Изголодавшийся по общению или, может, подкупленный лицом незаметным и даже довольно беззлобным, а может, почувствовав себя в неком превосходящем значении, Щепкин усадил гостя на кухне, заварил чаю и выставил блюдце с овсяным печеньем. Извиняясь, что не может предложить более яркий рацион, в силу того, что он, некогда человек состоятельный, отныне ступил на тропу защиты всего хорошего, что имеется среди людей, и не позволит себе угощать гостя клубникой, Щепкин попросил гостя довольствоваться тем, что не прихватили счастливые нетребовательным постояльцем хозяева.
— А вы посидите, посидите, — сказал Щепкин, — дождь, должно быть, скоро кончится.
— Спасибо, — поблагодарил почтальон и снял куртку.

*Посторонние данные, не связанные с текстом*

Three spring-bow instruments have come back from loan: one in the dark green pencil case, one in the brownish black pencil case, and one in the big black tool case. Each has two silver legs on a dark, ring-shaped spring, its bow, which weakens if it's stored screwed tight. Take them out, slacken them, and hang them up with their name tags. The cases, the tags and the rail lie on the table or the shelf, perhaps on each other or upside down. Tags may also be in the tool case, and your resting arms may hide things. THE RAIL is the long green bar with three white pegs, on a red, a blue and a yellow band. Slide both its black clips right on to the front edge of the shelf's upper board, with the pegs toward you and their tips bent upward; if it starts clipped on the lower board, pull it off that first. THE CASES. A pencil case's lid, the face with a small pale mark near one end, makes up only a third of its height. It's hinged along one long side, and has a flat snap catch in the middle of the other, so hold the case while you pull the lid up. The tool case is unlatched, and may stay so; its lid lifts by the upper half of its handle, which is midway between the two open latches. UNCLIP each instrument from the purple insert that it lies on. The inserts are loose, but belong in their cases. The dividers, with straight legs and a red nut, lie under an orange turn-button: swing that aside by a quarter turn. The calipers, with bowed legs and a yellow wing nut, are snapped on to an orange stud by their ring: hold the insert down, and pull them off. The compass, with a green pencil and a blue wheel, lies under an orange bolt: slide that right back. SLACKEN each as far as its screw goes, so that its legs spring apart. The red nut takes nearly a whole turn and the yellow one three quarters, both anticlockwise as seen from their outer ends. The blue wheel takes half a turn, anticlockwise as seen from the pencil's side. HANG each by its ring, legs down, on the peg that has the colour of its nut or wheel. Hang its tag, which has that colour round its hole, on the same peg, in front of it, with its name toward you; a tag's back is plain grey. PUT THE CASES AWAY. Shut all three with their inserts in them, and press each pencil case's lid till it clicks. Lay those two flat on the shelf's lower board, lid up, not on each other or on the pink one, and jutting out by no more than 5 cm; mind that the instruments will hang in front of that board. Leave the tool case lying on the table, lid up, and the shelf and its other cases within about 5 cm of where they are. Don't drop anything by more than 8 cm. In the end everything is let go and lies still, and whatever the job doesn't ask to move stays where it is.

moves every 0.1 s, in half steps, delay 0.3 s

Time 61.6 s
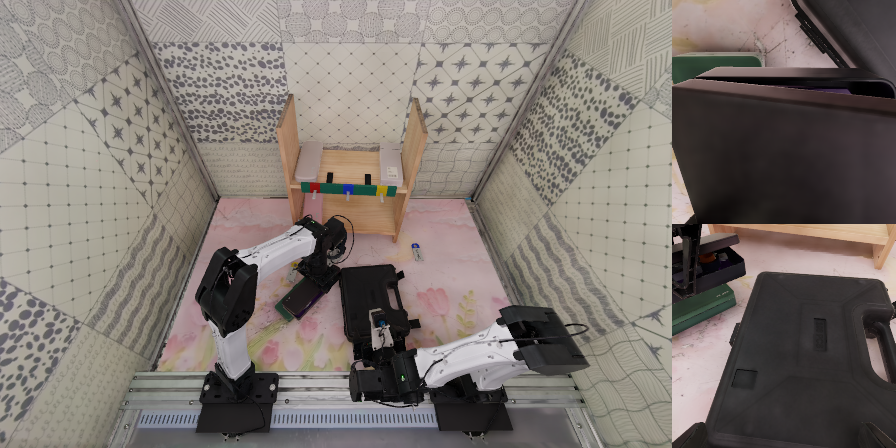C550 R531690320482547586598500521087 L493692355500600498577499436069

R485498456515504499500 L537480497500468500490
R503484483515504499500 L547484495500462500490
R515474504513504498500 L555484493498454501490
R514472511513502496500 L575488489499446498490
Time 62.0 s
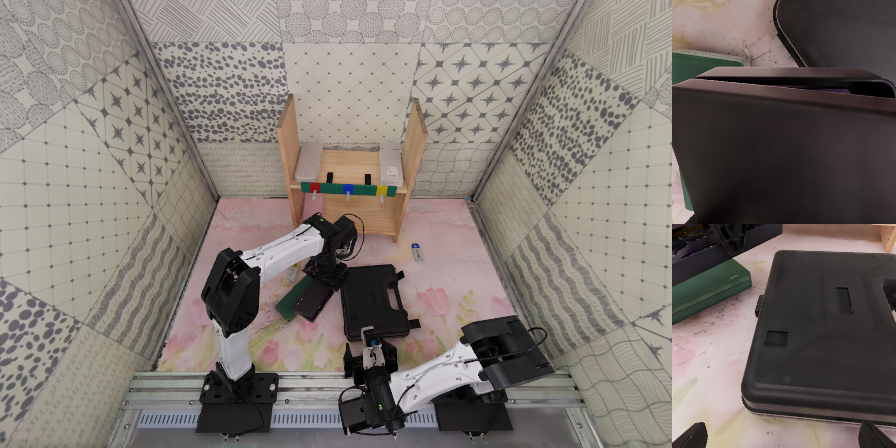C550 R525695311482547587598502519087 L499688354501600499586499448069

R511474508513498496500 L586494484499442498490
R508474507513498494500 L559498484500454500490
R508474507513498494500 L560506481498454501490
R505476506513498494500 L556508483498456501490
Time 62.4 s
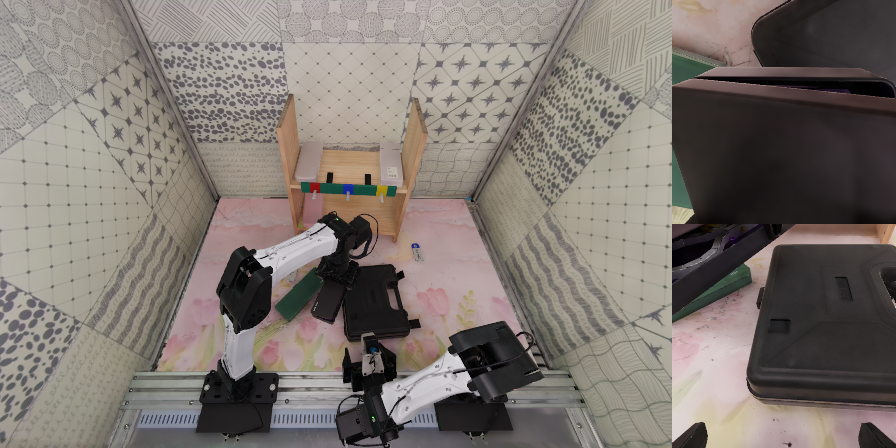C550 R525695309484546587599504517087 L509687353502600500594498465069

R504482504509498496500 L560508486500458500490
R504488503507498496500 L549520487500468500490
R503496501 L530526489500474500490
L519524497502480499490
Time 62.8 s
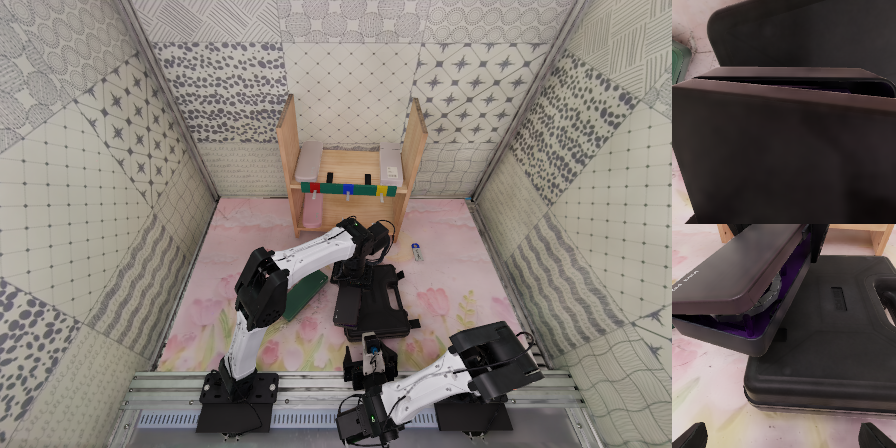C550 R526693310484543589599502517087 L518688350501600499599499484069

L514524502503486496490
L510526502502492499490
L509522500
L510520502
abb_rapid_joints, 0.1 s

В полчаса опустошив чайник, они перешли на «ты». Вскипятили следующий. Потекла, демонстрируя вдруг образовавшуюся гармонию, беседа. Щепкин изливал себя, почтальон слушал. Чем не братья?
Щепкин почувствовал прилив сил.
Через некоторое время они перестали пить чай и есть печенье и бесхитростно сидели друг напротив друга, один — с нерастраченными словами, другой — с нерастраченным вниманием. Щепкин говорил о матери. Какой задушевный разговор не предполагает рассказа о корнях? Голос его стал тихий и тягучий.
Мать Щепкина сгинула добровольцем. В том смысле, что в поисках хлеба принимала участие в бесчисленных медицинских экспериментах. В качестве объекта, разумеется. Невысокая женщина, чрезвычайно невысокая женщина в неизменных кедах и спортивных трико — две белые полосы на каждой штанине. Что уж там у нее не получилось, Щепкин никогда не узнал, только вдруг Зоя Ивановна стала уменьшаться и уменьшаться в размерах. Имея и без того скромный рост, за полгода сократилась в дюймовочку — один метр. Сокращение шло поначалу медленно, потом быстрее — в прогрессии. Платили сносно, можно было существовать, потому, сократившись до метра, мать пошла — ведь известно, что ученые отнюдь не испытывают достатка в добровольцах — отправилась на следующий эксперимент. Ее оформили, она подписала контракт и легла в клинику на опыты по замене кальция. Все шло хорошо, Щепкин носил фрукты. Спустя месяц Зоя Ивановна выписалась, вернулась домой. Она принимала какие-то препараты, и Щепкин заметил, что мать сделалась медлительной, сонливой. Спустя месяц она едва шевелилась. Как-то вечером Зоя Ивановна вернулась от подруги, остановилась в коридоре, замерла и окончательно превратилась в маленькую, метровой высоты глыбу.
Щепкин бросился искать концы, но ничего проясняющего не нарыл. Клиники на окраине города, где он бывал у матери, и куда он тут же выехал для выяснения отношений, к тому времени уже не существовало, — он лишь обнаружил пустующие помещения и мусорные кучи медицинского происхождения. Забив тревогу, молодой человек сделал только хуже: на третий день маминого, как это не горько звучит, окаменения, прибыли специалисты из городского музея. Показав наследнику документ, в котором черным по белому мама завещала себя науке, они выволокли Зою Ивановну на улицу, погрузили в машину и увезли в экспозицию. Гибель матери, если это была именно гибель, а не что-то другое, подавила Щепкина на долгое время. Но оклемавшись, он принялся наезжать в злополучный музей.